Distribution of the various types of mutations in B-ALL cases with IKZF1 defects. A. Distribution of the genetic defects in B-ALL cases with IKZF1 abnormalities. Numbers are estimates and derived from compiled data from the studies of Mullighan et al. and Dupuis et al [31,35]. B. Distribution of functional classes of mutations. Data are derived from the study by Dupuis et al [31].

Functional classes of IKZF1 mutations

Approximately 55% of B-ALL with IKZF1 mutations exhibit a monoallelic null mutation. These mutations lead to haploinsufficiency, with reduced protein levels of Ikaros as detected by Western blot and immunofluorescence (Figure 2) [31]. Δ4-7 deletions account for ~33% of IKZF1 mutations. These deletions lead to the production of the Ik6 isoform, which is synthesized abundantly and localized in the cytoplasm due to the loss of the DBD and nuclear localization sequences (Figure 2) [21,24,31]. Because Ik6 can dimerize with wild type (WT) Ikaros proteins synthesized from the intact allele, it is thought to exert a dominant-negative effect by sequestering normal proteins in the cytoplasm, as well as the related Aiolos, Helios or Eos proteins. Indeed, a similar deletion in the mouse leads to a phenotype that is more severe than a null mutation [39]. About 12% of B-ALL with IKZF1 mutations have biallelic deletions [29-31,37]. Most of these correspond to 2 null alleles which lead to the complete absence of Ikaros proteins (Figure 2) [29,31]. Thus B-ALL with IKZF1 mutations can be subdivided into 3 functional categories with haploinsufficient, dominantnegative and null Ikaros phenotypes (Figure 2). The occurrence of biallelic null mutations indicates that some leukemic cells that have lost one IKZF1 allele will gain a selective advantage by losing the second allele. Indeed, some B-ALL exhibit both a null and a Δ4-7 deletion [29-31], suggesting that the Δ4-7 deletion is acquired to further reduce Ikaros activity from a haploinsufficient state.

Figure 2.

Figure 2

Three functional classes of IKZF1 mutations in B-ALL are associated with distinct quantities and localizations of Ikaros proteins. Immunofluorescence detection of Ikaros proteins in B-ALL cells from WT, haploinsufficient (Δ2-7 deletion), dominant-negative (Δ4-7 deletion) or biallelic null mutations, as indicated.

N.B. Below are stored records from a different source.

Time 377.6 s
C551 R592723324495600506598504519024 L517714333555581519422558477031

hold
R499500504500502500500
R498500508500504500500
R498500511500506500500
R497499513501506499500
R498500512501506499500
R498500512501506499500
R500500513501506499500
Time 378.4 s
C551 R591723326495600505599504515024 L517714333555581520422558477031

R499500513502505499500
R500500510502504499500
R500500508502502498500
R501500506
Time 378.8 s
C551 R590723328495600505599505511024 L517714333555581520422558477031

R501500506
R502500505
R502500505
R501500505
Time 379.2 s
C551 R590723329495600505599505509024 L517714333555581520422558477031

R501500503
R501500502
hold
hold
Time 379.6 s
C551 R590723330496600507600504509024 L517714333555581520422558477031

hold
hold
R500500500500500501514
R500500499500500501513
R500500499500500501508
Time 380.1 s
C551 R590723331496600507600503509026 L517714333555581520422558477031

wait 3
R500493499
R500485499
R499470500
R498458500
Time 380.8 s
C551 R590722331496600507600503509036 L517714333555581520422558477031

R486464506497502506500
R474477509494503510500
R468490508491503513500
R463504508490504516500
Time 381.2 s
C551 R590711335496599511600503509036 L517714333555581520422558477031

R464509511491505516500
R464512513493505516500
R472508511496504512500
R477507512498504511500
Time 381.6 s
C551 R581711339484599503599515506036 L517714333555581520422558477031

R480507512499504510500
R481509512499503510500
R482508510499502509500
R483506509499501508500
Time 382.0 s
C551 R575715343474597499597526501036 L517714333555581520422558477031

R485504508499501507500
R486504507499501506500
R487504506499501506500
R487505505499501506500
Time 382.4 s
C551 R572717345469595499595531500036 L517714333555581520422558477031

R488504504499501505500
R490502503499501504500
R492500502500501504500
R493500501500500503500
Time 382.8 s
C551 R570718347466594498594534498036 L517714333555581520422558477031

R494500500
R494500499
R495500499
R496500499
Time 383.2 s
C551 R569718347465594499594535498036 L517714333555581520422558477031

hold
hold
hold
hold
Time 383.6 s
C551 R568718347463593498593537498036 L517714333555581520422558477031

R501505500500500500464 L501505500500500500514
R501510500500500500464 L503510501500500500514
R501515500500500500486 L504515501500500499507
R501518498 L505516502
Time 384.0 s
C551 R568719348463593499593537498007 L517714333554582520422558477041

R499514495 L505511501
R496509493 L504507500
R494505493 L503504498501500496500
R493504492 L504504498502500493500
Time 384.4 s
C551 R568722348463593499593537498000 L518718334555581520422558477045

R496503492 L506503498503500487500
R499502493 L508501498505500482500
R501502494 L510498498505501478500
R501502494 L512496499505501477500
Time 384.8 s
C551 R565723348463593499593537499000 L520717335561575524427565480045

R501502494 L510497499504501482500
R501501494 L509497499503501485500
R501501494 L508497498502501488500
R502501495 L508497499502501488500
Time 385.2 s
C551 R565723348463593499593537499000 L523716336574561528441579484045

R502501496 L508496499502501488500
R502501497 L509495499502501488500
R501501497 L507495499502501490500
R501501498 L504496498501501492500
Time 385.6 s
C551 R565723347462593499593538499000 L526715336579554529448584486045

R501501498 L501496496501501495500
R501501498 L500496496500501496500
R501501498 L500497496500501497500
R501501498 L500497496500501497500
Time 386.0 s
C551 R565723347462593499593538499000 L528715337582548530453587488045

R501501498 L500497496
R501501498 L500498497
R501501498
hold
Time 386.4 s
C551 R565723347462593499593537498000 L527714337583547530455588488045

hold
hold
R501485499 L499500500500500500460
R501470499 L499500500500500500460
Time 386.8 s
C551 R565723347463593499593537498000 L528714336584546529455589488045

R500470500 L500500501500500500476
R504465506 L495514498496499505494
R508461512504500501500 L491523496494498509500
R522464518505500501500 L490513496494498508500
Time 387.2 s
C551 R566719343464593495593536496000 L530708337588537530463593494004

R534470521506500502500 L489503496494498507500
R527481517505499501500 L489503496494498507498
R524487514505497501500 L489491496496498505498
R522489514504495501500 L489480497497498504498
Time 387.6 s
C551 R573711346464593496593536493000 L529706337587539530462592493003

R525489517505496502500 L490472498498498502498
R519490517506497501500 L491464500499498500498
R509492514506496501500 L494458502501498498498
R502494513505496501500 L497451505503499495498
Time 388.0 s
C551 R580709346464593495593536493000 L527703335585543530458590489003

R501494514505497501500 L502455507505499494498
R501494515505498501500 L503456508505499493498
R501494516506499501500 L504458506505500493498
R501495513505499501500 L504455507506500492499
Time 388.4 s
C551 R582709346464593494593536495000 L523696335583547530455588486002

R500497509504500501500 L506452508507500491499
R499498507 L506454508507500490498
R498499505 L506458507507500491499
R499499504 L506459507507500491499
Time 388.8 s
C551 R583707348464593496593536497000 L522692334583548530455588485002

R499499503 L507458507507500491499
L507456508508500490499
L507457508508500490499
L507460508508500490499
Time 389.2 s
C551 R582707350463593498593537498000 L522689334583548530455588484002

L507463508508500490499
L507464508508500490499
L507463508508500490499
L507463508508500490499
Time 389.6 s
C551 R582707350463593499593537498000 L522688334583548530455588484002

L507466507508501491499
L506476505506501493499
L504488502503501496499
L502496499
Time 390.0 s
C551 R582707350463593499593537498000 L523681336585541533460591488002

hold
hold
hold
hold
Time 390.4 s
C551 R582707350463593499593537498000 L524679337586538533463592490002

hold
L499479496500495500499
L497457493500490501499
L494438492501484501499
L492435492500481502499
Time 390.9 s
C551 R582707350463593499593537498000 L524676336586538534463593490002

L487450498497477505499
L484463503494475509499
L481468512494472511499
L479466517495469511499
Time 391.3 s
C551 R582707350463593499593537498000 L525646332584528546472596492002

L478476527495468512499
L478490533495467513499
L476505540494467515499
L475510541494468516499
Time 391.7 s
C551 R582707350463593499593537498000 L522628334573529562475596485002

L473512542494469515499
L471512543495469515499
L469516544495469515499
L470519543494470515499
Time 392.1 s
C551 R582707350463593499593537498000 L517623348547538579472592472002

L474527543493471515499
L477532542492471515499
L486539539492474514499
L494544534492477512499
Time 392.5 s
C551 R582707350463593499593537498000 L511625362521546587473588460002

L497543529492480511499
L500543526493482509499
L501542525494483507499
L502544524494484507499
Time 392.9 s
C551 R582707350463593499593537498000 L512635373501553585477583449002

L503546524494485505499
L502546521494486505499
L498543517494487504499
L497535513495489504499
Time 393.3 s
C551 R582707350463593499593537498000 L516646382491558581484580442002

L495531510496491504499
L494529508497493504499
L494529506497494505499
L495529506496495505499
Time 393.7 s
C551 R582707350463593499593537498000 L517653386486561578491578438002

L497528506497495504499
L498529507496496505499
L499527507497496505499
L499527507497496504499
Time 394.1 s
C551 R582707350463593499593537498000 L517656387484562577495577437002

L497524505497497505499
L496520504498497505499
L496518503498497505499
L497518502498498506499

It is currently unclear if different classes of mutations are associated with different molecular signatures or clinical states. As the loss of one or two IKZF1 alleles results in dramatically different consequences in the mouse, it is likely that haploinsufficient and severe (Δ4-7 deletions or biallelic mutations) mutations will also be associated with distinct phenotypes. Various studies have indicated that BCR-ABL positive B-ALL predominantly exhibit severe IKZF1 mutations. These mutations account for 70%, 65% and 59% of the IKZF1 mutations examined by Dupuis et al, Mullighan et al, and Iacobucci et al, respectively [29-31]. They are in agreement with earlier studies that reported high frequencies of Ik6 mRNA expression in BCR-ABL positive B-ALL [22,24]. In contrast, haploinsufficiency is predominant in BCR-ABL negative B-ALL (72% of the IKZF1 mutations in the adult and pediatric cases studied by Dupuis et al [31], and 57% of the IKZF1 mutations in the high risk pediatric cases studied by Mullighan et al [35]). These observations suggest that the selective pressure to acquire severe Ikaros mutations is higher in BCR-ABL positive B-ALL than other subtypes. More studies are required to determine if there is a functional basis for this difference, and if distinct classes of Ikaros mutations are correlated with other clinical features.

IKZF1 mutations as secondary hits during BALL progression?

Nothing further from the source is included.